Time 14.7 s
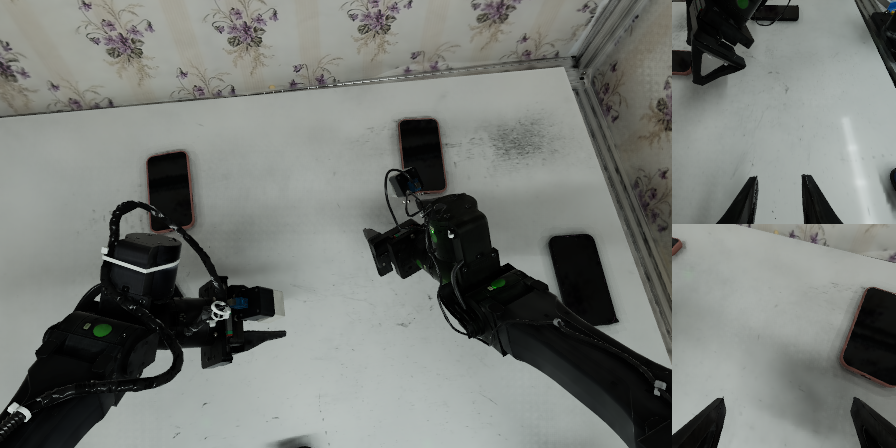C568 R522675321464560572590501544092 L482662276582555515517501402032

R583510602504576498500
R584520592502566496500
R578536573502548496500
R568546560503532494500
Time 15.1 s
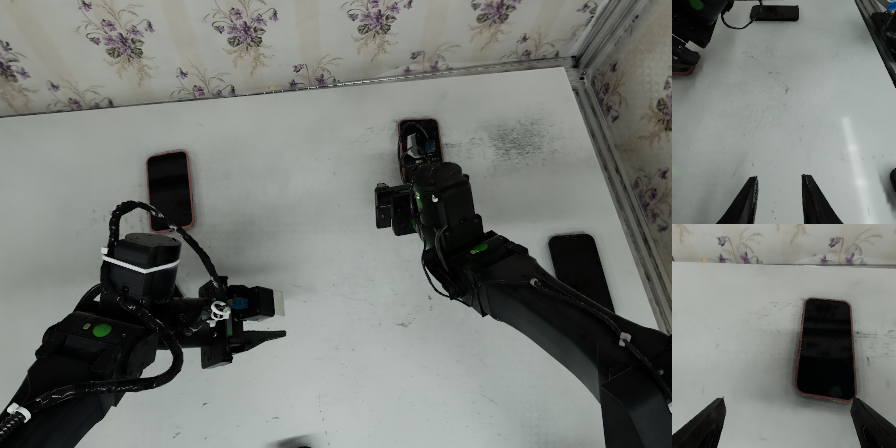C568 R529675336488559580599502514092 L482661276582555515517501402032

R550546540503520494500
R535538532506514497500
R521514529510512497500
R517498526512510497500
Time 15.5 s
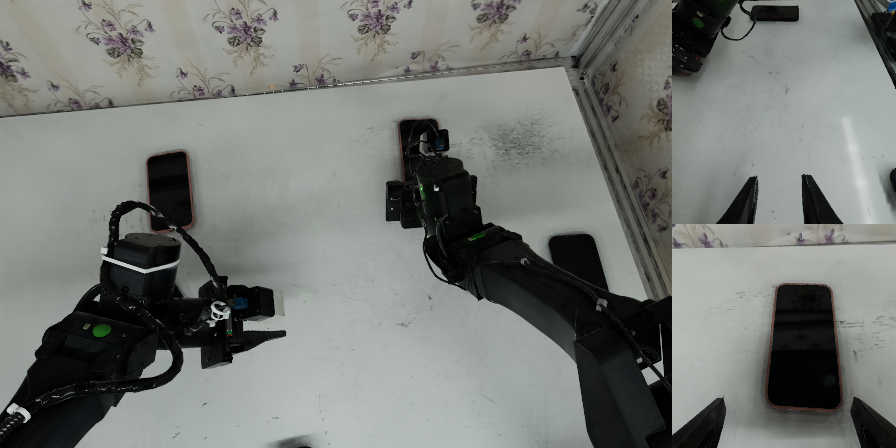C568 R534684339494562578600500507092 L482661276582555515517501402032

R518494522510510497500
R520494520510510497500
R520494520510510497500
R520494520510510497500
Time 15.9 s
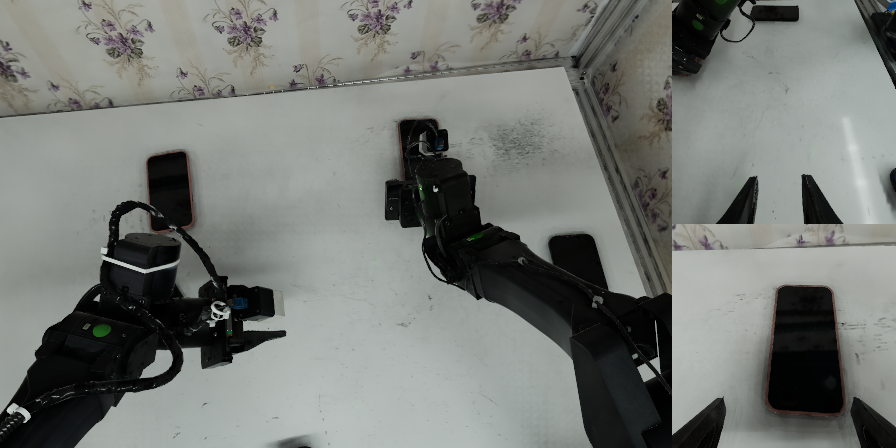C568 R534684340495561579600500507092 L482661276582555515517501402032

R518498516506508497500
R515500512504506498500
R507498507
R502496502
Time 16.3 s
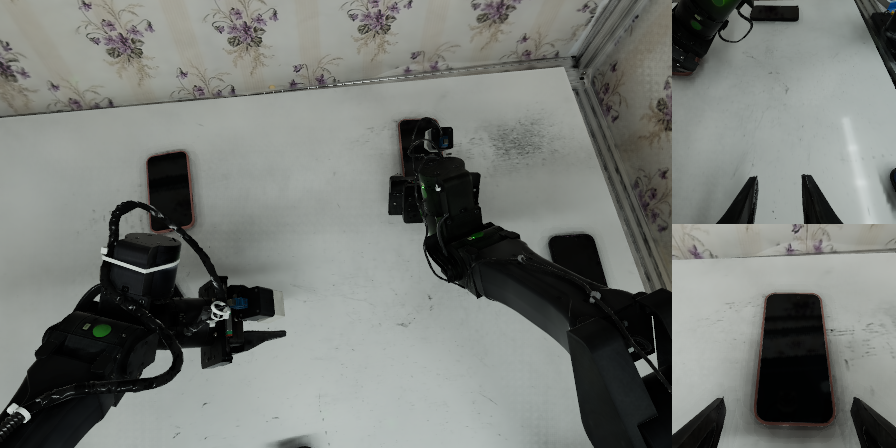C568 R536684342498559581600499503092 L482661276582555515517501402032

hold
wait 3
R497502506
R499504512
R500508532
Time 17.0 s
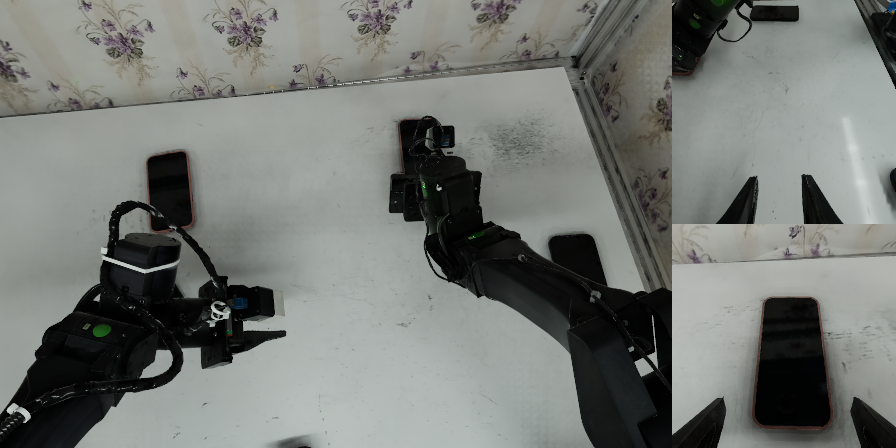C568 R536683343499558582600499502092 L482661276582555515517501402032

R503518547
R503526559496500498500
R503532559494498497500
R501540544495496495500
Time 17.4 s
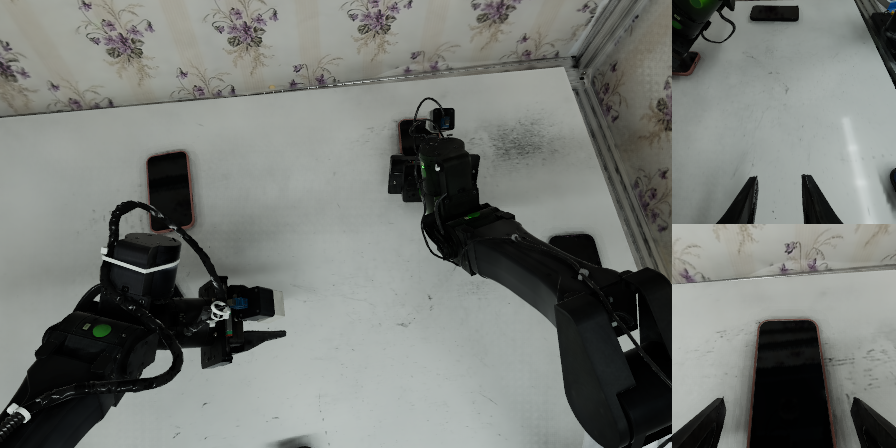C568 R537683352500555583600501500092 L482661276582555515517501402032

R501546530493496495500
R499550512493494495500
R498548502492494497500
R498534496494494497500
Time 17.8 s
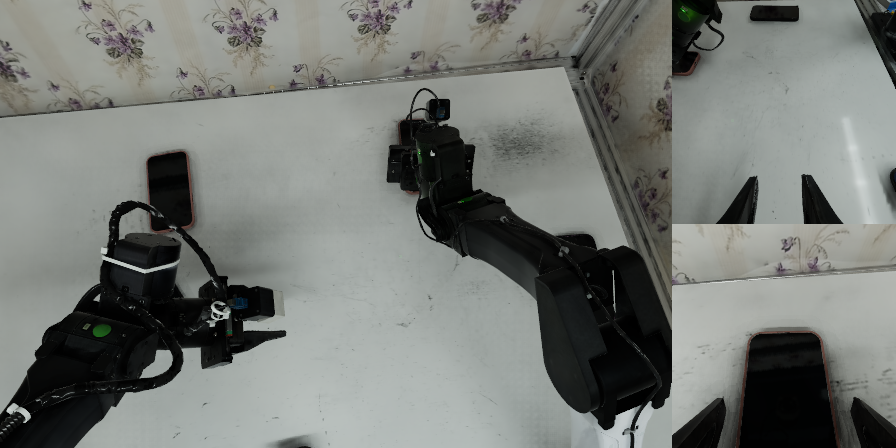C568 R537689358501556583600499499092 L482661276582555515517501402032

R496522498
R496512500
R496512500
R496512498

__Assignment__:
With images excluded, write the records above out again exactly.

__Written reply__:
Time 14.7 s
C568 R522675321464560572590501544092 L482662276582555515517501402032

R583510602504576498500
R584520592502566496500
R578536573502548496500
R568546560503532494500
Time 15.1 s
C568 R529675336488559580599502514092 L482661276582555515517501402032

R550546540503520494500
R535538532506514497500
R521514529510512497500
R517498526512510497500
Time 15.5 s
C568 R534684339494562578600500507092 L482661276582555515517501402032

R518494522510510497500
R520494520510510497500
R520494520510510497500
R520494520510510497500
Time 15.9 s
C568 R534684340495561579600500507092 L482661276582555515517501402032

R518498516506508497500
R515500512504506498500
R507498507
R502496502
Time 16.3 s
C568 R536684342498559581600499503092 L482661276582555515517501402032

hold
wait 3
R497502506
R499504512
R500508532
Time 17.0 s
C568 R536683343499558582600499502092 L482661276582555515517501402032

R503518547
R503526559496500498500
R503532559494498497500
R501540544495496495500
Time 17.4 s
C568 R537683352500555583600501500092 L482661276582555515517501402032

R501546530493496495500
R499550512493494495500
R498548502492494497500
R498534496494494497500
Time 17.8 s
C568 R537689358501556583600499499092 L482661276582555515517501402032

R496522498
R496512500
R496512500
R496512498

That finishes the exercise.